Analyze correlation between variables. Part of the DevTools Surf developer suite. Browse more tools in the Statistics collection.
Use Cases
Test whether two business metrics are linearly related before building a model
Identify feature pairs to avoid multicollinearity in regression models
Validate whether a leading indicator actually predicts a lagging metric
Analyze the relationship between user behavior and conversion rates
Tips
Enter your data as two columns — the tool calculates both Pearson (linear) and Spearman (monotonic) correlation coefficients automatically
Check the scatter plot alongside the coefficient — a coefficient of 0 can hide non-linear relationships that are visible in the plot
Use the p-value output to assess statistical significance of the correlation, not just the coefficient magnitude
Fun Facts
The Pearson correlation coefficient was developed by Karl Pearson in 1895, building on earlier work by Francis Galton. Galton discovered correlation while studying the relationship between parents' and children's heights.

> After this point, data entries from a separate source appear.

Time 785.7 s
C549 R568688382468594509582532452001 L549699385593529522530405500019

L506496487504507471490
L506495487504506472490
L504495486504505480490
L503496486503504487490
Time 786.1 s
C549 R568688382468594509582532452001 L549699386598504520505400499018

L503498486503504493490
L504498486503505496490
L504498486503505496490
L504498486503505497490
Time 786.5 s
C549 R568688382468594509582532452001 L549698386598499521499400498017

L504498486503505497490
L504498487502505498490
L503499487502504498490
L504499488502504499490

The famous correlation-causation warning dates to at least the 1880s, but the specific phrase 'correlation is not causation' was popularized in statistics textbooks in the mid-20th century. It remains one of the most violated principles in journalism.

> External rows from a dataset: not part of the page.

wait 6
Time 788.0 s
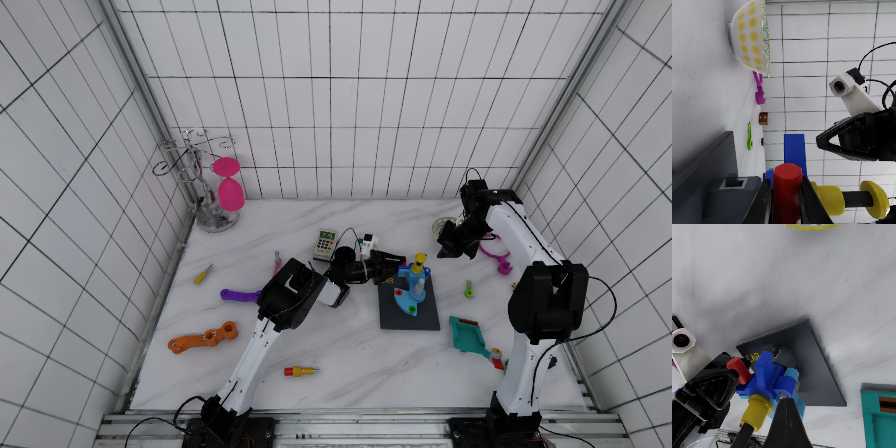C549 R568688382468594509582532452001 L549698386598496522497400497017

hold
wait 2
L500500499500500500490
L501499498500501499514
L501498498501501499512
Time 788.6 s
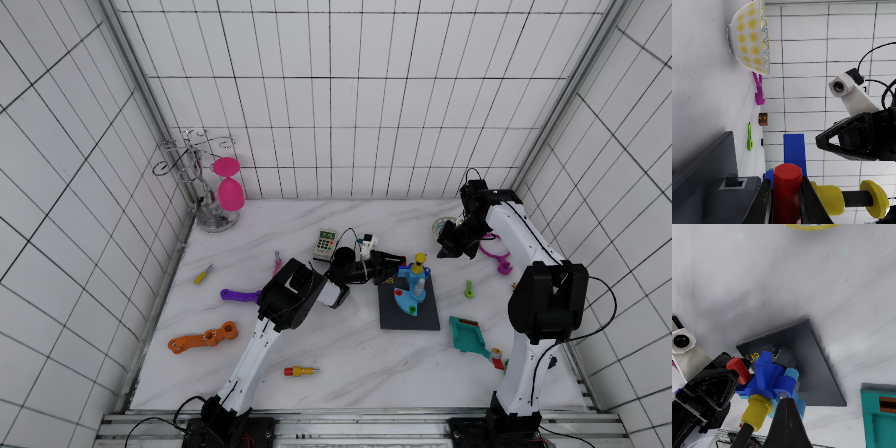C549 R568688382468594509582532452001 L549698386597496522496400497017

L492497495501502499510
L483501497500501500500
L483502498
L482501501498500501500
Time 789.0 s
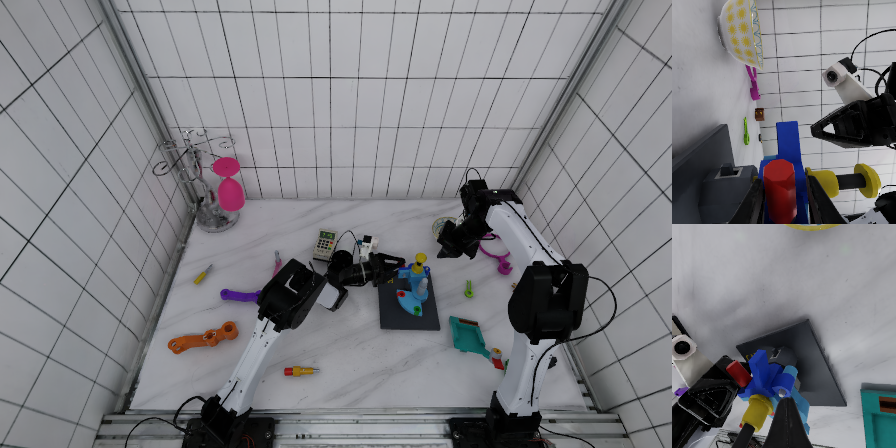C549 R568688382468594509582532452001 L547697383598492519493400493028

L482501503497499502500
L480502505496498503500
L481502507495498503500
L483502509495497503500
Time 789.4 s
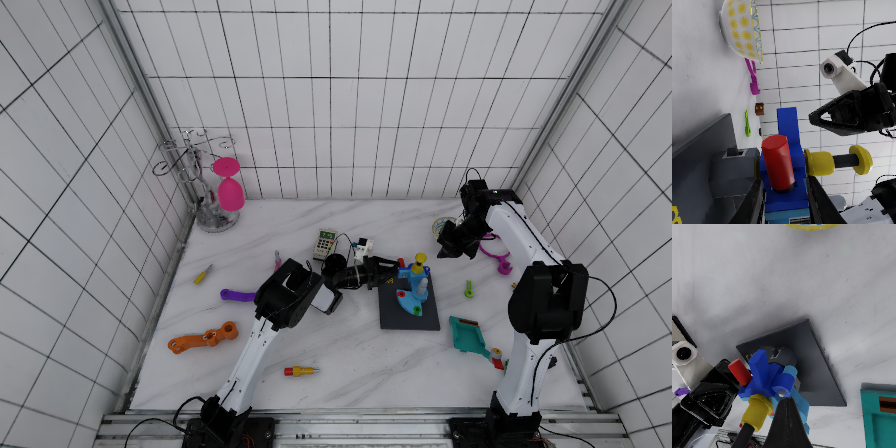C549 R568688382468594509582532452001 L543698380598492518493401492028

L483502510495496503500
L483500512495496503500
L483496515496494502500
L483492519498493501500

Spurious correlations — statistically significant relationships between unrelated variables — occur naturally due to multiple testing. Tyler Vigen's book 'Spurious Correlations' (2015) illustrated this with examples like the 99.26% correlation between US per capita mozzarella consumption and civil engineering doctorates awarded.
FAQ
When should I use Pearson vs Spearman correlation?
Pearson measures linear relationship and requires both variables to be normally distributed and continuous. Spearman measures any monotonic relationship (consistently increasing or decreasing) and works with ordinal data or non-normal distributions.
What does a correlation coefficient of 0.7 mean?
It means 49% of the variance in one variable is explained by the other (r^2 = 0.49). Common benchmarks: |r| < 0.3 is weak, 0.3-0.7 is moderate, > 0.7 is strong. Context matters — 0.3 can be highly significant in social science.
Can I use correlation to prove causation?
No — correlation only shows association. Establishing causation requires experimental design (randomized controlled trials) or causal inference methods (instrumental variables, difference-in-differences). High correlation is necessary but not sufficient for causation.